For this week’s blog post for the A Confident Heart OBS, one of the choices is to “Describe a time when you felt condemned (by yourself or someone else), and answer two key questions: What would the difference have been if you had processed the situation through the filter of conviction instead? and What steps can you take the next time to usher in restoration instead of condemnation?
For the last 2 1/2 years, I have been riding a roller-coaster of emotion and behavior with consequence. I made a mistake in leaving a fairly secure position to take on a title. In the last year alone, I have dealt with the ups and downs associated with caring for a loved one who is undergoing significant medical treatment (open-heart surgery, followed by two major cancer surgeries, and all kinds of follow-up treatments); in addition, I lost a loving cousin and was unable to attend her funeral and grieve with the rest of the family; further, I nursed my beloved pet through toxic shock and surgery, pneumonia, and cancer until her death 4 months ago; and right before her death, we suddenly lost a wonderful friend who had done much in our lives. Finally, I lost my job — and I am really not entirely sure why; but with this latest loss, there was an undercurrent of personal failure, voices of accusers implying that I should be condemned for my actions (or lack thereof). Somehow, it seems that I was entirely at fault that I could not cleanse the toxic environment in which people operated long before I entered, and will likely continue to operate in after my departure.

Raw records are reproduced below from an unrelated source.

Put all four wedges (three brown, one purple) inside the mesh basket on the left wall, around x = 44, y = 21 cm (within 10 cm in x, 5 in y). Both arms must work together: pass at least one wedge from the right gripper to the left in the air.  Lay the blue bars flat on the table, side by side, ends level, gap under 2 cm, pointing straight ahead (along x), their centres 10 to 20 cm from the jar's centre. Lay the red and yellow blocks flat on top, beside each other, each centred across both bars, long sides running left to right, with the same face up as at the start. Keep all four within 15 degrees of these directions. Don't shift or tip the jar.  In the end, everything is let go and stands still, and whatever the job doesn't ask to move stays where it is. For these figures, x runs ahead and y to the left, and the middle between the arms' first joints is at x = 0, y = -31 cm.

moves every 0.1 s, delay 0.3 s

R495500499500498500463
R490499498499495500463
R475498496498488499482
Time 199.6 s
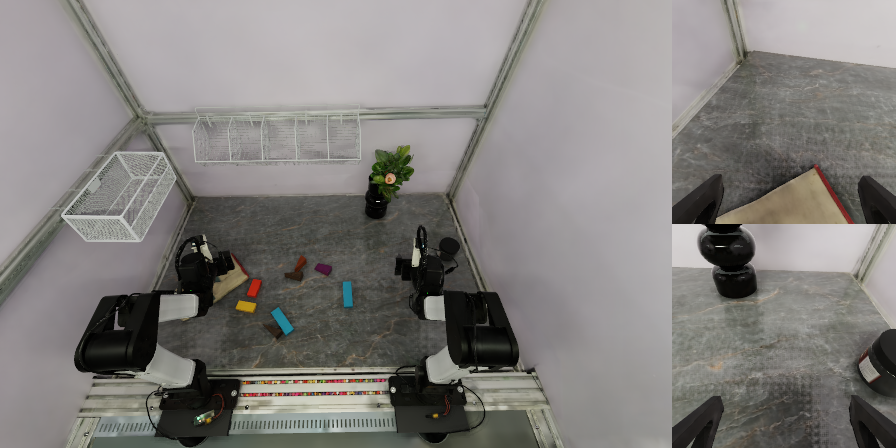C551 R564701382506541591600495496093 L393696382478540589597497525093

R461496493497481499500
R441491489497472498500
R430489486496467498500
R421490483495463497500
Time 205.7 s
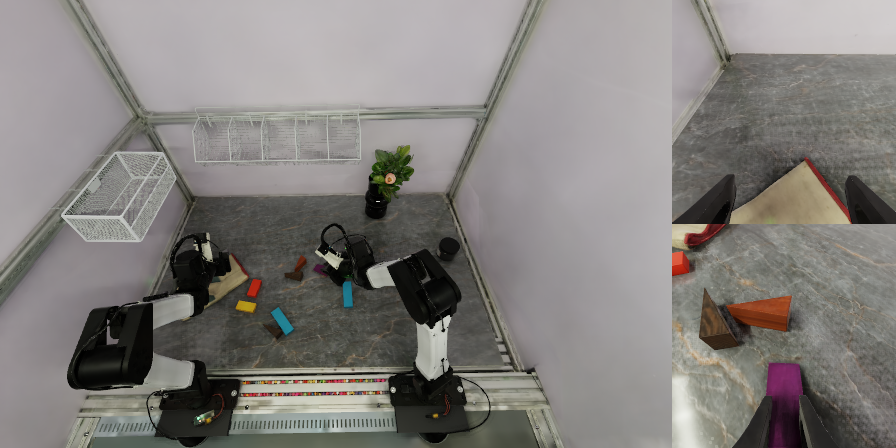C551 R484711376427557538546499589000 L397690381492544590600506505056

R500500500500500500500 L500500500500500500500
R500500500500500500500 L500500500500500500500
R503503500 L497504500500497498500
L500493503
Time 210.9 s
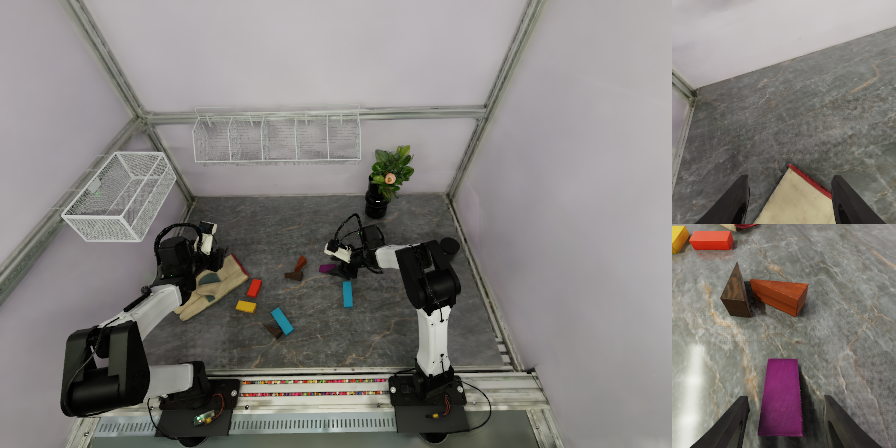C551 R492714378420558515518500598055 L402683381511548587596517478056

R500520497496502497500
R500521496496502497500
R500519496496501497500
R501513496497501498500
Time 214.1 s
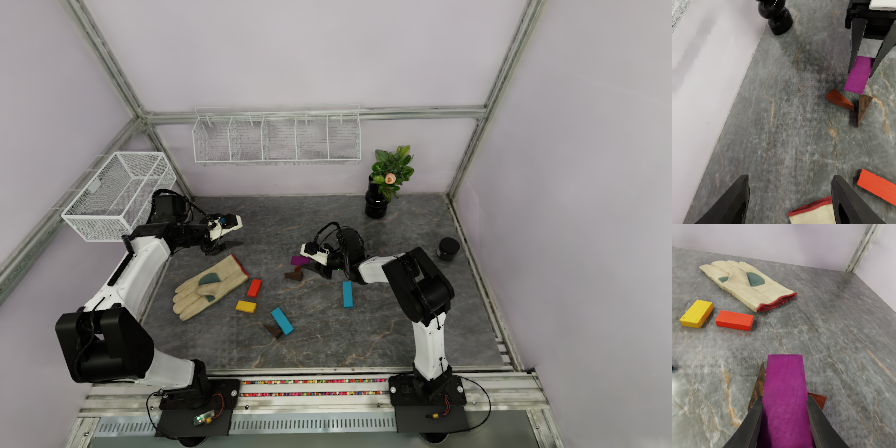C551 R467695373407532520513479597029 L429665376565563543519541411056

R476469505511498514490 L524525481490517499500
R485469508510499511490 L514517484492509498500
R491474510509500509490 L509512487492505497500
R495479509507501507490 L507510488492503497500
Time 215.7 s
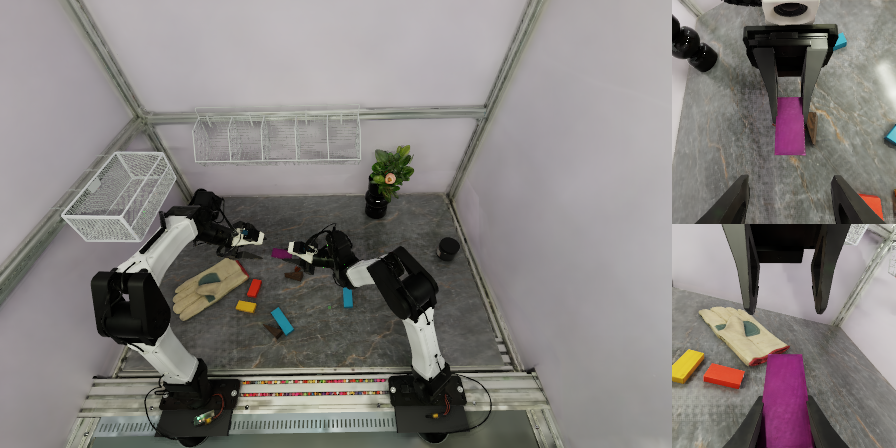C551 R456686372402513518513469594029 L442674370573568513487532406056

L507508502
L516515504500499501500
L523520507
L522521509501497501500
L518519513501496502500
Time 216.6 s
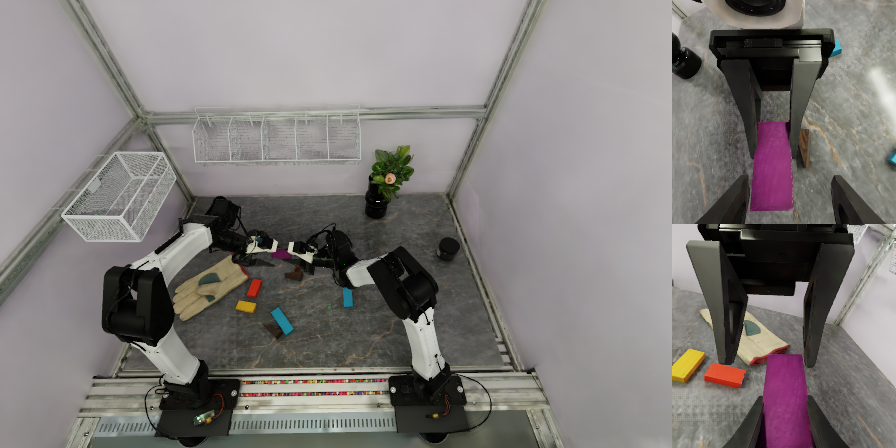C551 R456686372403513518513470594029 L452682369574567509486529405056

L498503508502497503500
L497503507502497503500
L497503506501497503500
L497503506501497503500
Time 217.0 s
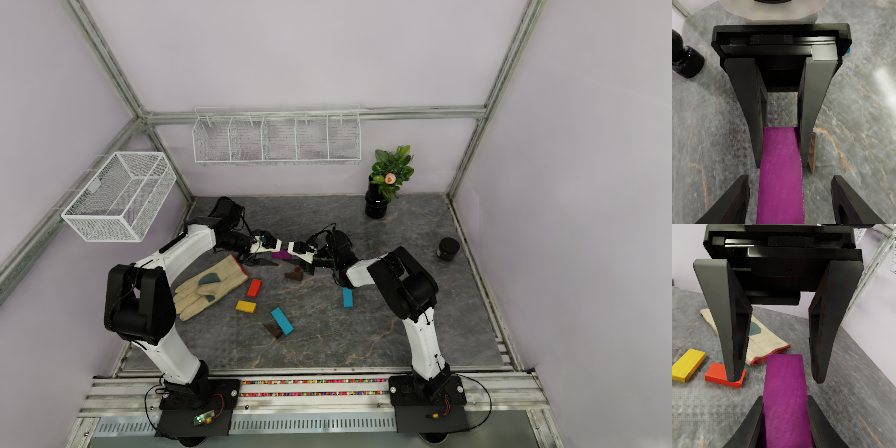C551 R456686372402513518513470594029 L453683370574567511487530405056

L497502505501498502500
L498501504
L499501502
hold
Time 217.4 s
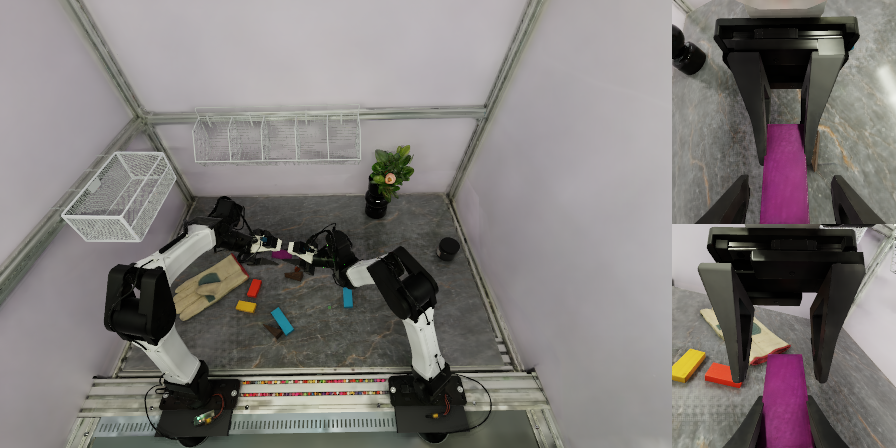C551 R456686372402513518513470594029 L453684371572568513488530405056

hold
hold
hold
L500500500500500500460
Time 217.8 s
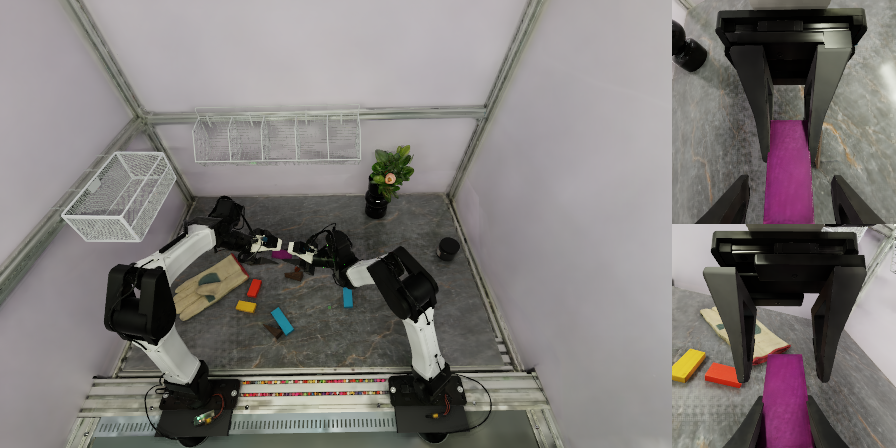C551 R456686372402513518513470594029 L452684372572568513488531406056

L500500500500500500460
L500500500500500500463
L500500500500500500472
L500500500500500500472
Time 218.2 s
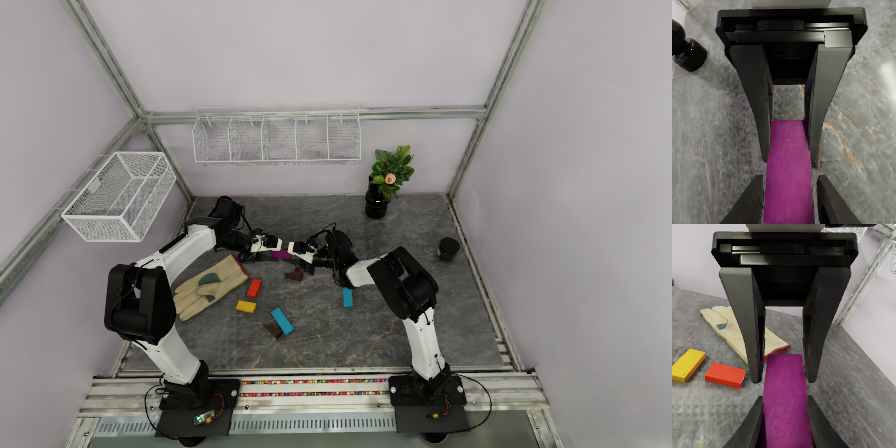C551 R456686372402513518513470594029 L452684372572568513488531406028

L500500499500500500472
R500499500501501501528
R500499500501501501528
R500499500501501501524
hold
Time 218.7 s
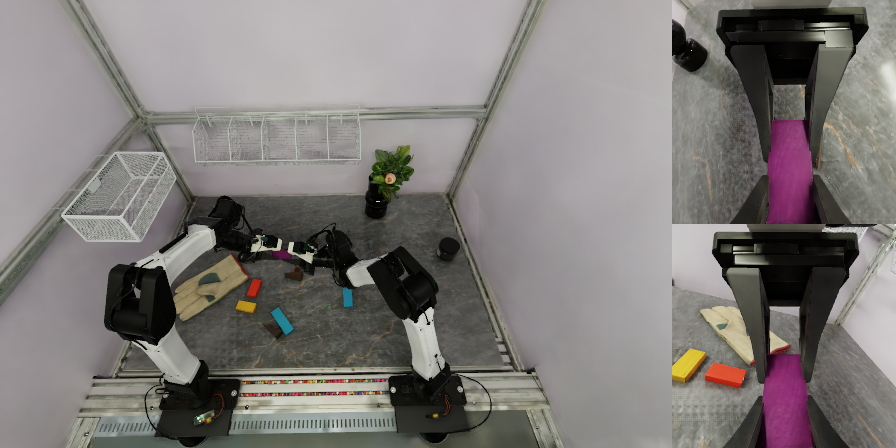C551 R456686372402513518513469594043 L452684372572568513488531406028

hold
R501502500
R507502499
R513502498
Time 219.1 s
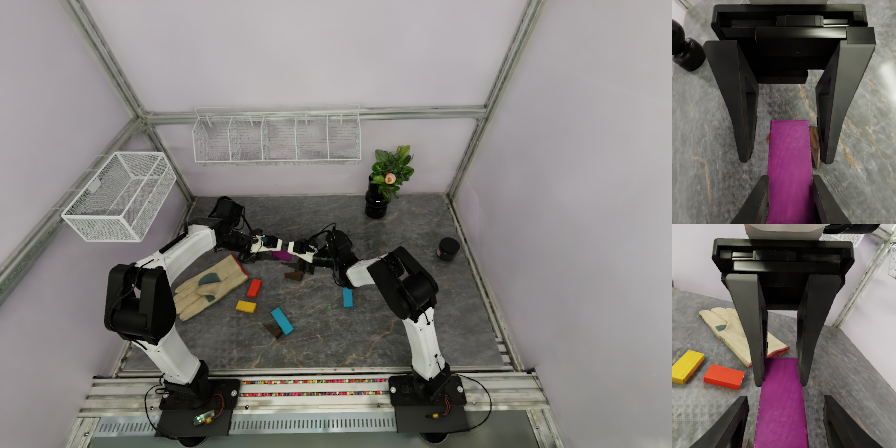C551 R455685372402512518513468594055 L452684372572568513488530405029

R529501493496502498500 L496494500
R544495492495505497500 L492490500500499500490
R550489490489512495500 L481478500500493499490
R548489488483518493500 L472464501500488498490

As a result of all of this, I have felt like I was madly treading the waters (filled with sharks) simply to keep going. I grew to not like myself very much — at least not the me that I had become, wallowing in self-pity, blaming God and others for my misery and condition, and standing mired in the quicksand of my insecurity to the point of being unable to take the steps necessary to move forward.
About two months ago, as my job search seemed to hit a dry spell, I knew that I had to do something — and as I have always done in the past — my first step was try to find my way back to Him. If nothing else — from returning to prayer, reading and reflecting on the Scripture, and joining an OBS — I have begun to take great comfort in the fact that no matter what, there can be redemption — for He loves me! Through research and reflection, I have learned more in the last two months about the precepts of the Church that I was baptized into, along with the depth of my faith and the power of the Divine Truth than I had in the last 55 years. For that, I cannot even begin to express my gratitude!
So to view my situation in the lens of conviction versus condemnation, I sought to understand the difference between condemnation and conviction, and note the following:
Condemnation is not constructive — it is accusatory and critical, and judgmental. It affirms guilt, and perpetuates feelings of insecurity and inadequacy. Conviction, on the other hand is constructive and specific in its revelation. Conviction points out sinful actions and attitudes and ways to mitigate negative results and consequences. We have the opportunity to reflect and to change harmful behaviors that impede our relationship with Him and with others.
It gives me pause to think that I have been acting in accordance with my free will, with complete disregard of His — but also hope that I can turn it around and use it to create a better me as I move into the next phase of life.
On p. 129 of A Confident Heart, Renee notes that when we feel like a failure, we should ask ourselves some questions:
Did I do something wrong or make a bad decision that led to this failure? YES — I relied on my own free will and ignored His plan and Will — seeking validation of my worth through position and others — I moved without doing due diligence, from a perfectly good job to one in a very volatile environment, simply to attain the next rung up a ladder.
Am I acting independently of God? YES
Is there anything I am not doing to fulfill a commitment I made? YES — this haunts me, as I vowed to do everything within my power to make things better for all around me. I am not sure however, that I could have done more — because as I noted, the toxicity was deep-rooted, the climate not conducive to positive change — and yet, I know from their own lips and actions, that I did make a difference in the lives of some people.
Did I pray about this or just do it because I wanted to? NO, I did not pray about the decision to make the move, and YES I simply did it because I wanted to — I wanted the title.
Was I responsible for the outcome? Given what I know now about the environment — I could make a case that I was not entirely responsible for the outcome, but did play a role in it.
Did I over-commit myself in agreeing to do this? Again, given what I know now — I would have to say YES, because at one point, I had an inflated sense of my capability. In hindsight, I am not sure that anyone could have done much more than I did or have enjoyed a different outcome.
Is God using this to refine my character? YES — I firmly believe that to be the case — it has served as a giant “wake-up call.”
So, in the lens of conviction rather than condemnation, I cite the following conclusions:
I have been seeking validation through all other means than His provisions and promises. I can thus make a conscious decision not to continue to pursue this course of action.
I have pursued positions with wrong motivation. I can thus seek always to fully understand my motivations and if they are not in alignment with His Will — change course accordingly.
While I have soothed some, I have hurt others through my words and actions. I can thus make a commitment to watch my tongue, obey His laws, and act in accordance with His way — treating and serving others as I wish to be treated and served.